Ainsley collected herself and squared her shoulders. It would do no one any good to think on that possibility.
"I think we may be sure whoever did this has removed himself far away." Her lips tightened. Rona was overwrought. She needed something to do, needed to get away from the scene but bless her, did want to leave Ainsley alone. "Run downstairs to the pharmacy and wake Mr. Schmidt. Ask him to come up. Tell him what happened and have him call the police and send his assistant to bring Uncle Clyde. Oh, and wake up Fiona. She'll need to get dressed."
Rona's face paled even further. She caught Ainsley's hand. "The police! Oh, Ainsley, must we? Bart won't like that. It will reflect badly on his family, placing them in the middle of an untenable social situation."
"Your fiancé will have to understand. We cannot ignore this is a crime scene. The police must be informed. Go, now!"
"You should close the door and come with me." Her sister actually wrung her hands. "Oh dear, what an awful scrape."

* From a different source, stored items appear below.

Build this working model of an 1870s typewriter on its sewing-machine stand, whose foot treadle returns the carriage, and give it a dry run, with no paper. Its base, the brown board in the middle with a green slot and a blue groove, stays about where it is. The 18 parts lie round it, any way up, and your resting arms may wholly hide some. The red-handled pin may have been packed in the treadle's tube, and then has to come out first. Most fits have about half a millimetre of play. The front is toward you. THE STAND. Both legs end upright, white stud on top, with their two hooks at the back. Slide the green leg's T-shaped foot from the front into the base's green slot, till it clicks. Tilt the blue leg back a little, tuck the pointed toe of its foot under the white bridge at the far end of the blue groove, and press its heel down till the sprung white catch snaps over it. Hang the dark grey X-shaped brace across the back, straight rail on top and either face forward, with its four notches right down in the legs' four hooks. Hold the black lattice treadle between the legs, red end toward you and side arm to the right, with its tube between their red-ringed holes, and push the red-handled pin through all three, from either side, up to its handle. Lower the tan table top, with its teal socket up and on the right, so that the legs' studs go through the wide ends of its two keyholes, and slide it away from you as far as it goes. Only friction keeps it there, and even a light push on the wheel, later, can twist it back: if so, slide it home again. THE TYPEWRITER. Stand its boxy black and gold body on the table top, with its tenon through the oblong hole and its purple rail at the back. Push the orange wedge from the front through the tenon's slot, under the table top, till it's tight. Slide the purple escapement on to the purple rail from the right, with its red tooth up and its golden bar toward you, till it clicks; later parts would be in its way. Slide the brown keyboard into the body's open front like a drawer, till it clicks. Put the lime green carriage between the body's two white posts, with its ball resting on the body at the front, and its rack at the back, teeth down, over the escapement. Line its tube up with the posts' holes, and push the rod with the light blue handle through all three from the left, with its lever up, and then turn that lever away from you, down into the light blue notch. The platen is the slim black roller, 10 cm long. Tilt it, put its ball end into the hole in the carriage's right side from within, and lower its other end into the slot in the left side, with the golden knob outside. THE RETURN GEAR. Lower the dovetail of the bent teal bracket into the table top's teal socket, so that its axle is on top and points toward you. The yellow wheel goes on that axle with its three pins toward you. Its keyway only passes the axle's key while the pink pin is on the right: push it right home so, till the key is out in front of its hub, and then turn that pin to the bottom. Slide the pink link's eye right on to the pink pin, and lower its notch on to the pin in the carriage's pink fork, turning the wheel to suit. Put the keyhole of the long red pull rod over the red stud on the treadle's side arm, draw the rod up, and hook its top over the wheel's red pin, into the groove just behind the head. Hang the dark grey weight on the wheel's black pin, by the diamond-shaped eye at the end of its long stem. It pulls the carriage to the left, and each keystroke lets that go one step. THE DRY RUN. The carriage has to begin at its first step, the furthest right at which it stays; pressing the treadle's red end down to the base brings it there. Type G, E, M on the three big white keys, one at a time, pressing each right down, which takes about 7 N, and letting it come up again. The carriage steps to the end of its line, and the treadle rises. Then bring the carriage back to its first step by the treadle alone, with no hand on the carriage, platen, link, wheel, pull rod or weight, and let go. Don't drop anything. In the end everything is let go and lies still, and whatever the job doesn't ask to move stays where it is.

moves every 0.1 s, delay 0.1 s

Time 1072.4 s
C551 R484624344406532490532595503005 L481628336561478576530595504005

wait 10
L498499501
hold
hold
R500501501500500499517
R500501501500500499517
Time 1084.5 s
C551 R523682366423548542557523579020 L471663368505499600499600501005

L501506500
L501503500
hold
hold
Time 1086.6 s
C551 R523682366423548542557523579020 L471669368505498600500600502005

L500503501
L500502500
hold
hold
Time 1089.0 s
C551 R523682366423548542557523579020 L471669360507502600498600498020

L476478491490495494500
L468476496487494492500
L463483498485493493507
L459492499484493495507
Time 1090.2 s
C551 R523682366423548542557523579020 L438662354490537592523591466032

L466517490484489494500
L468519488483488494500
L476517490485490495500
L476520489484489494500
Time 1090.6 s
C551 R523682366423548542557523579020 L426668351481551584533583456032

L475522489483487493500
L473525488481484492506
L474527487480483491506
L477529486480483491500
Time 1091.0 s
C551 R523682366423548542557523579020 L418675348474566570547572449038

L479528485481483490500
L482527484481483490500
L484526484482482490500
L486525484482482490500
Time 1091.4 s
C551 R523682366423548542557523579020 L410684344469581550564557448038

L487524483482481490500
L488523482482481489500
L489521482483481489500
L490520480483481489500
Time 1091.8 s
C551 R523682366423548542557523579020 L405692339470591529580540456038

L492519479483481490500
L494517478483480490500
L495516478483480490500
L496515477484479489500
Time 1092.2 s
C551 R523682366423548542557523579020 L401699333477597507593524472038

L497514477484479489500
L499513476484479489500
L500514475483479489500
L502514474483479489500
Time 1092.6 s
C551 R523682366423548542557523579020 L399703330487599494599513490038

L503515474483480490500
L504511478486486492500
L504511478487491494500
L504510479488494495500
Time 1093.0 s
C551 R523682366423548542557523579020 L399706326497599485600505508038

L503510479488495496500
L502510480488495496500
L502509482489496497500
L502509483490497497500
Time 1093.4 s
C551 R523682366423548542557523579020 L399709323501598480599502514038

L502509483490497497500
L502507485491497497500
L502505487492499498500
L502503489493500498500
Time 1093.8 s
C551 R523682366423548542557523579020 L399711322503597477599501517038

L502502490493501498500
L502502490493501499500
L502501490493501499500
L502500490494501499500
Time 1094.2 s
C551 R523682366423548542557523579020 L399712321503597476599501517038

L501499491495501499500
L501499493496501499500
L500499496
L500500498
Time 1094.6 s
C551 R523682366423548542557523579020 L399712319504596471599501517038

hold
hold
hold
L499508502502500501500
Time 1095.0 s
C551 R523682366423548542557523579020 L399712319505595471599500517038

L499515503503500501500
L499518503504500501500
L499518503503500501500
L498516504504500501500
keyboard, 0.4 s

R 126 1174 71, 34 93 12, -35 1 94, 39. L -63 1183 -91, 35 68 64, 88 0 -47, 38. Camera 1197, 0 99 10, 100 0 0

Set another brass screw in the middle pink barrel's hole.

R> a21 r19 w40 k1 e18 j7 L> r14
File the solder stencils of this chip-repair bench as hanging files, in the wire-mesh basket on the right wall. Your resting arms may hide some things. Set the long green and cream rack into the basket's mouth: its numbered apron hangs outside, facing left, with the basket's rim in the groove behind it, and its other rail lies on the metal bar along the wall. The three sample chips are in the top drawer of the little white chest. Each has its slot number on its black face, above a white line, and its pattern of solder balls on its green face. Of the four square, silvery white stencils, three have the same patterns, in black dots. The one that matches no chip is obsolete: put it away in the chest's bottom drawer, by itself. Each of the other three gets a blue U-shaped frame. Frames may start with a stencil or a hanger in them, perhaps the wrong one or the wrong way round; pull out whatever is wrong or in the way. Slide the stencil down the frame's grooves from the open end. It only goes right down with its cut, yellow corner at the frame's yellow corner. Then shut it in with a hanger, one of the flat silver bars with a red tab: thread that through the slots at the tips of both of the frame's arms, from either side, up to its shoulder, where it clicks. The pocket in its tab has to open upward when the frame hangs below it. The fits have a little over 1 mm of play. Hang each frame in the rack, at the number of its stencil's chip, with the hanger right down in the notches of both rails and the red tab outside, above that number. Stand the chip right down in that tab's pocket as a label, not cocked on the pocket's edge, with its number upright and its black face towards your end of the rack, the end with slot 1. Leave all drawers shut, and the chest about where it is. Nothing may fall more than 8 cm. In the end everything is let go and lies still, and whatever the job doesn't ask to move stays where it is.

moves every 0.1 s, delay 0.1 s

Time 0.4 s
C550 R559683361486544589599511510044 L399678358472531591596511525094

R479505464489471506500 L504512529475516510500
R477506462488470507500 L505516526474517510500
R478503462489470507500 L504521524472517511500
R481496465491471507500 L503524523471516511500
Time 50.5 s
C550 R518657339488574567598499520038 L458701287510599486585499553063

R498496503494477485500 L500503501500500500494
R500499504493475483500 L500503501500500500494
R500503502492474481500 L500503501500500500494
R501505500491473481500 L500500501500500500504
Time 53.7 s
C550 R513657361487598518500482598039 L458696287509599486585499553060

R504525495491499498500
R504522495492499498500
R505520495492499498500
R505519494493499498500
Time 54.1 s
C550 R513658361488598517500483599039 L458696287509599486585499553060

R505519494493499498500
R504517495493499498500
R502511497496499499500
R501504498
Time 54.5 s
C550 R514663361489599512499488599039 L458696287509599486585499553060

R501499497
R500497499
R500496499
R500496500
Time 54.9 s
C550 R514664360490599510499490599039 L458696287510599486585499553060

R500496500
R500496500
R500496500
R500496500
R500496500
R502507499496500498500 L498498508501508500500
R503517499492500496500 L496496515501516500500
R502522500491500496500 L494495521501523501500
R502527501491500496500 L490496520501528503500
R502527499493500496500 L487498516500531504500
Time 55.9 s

Rona obeyed. It was an indication of the depth of her agitation she made no effort to be lady-like as she clattered down the stairs. Ainsley sighed. Bartholomew Osbourne—and his family—were wealthy and influential. Bart's mother was a favorite among the city's highest echelons of society. His father hated publicity. Both already balked at their son's engagement to a woman not quite of their status. For her sister to become involved, however innocently, in something so distasteful and scandalous as murder might be the edge they needed to force Bart to break the betrothal. Rona was right. This could become a problem, in more ways than the obvious.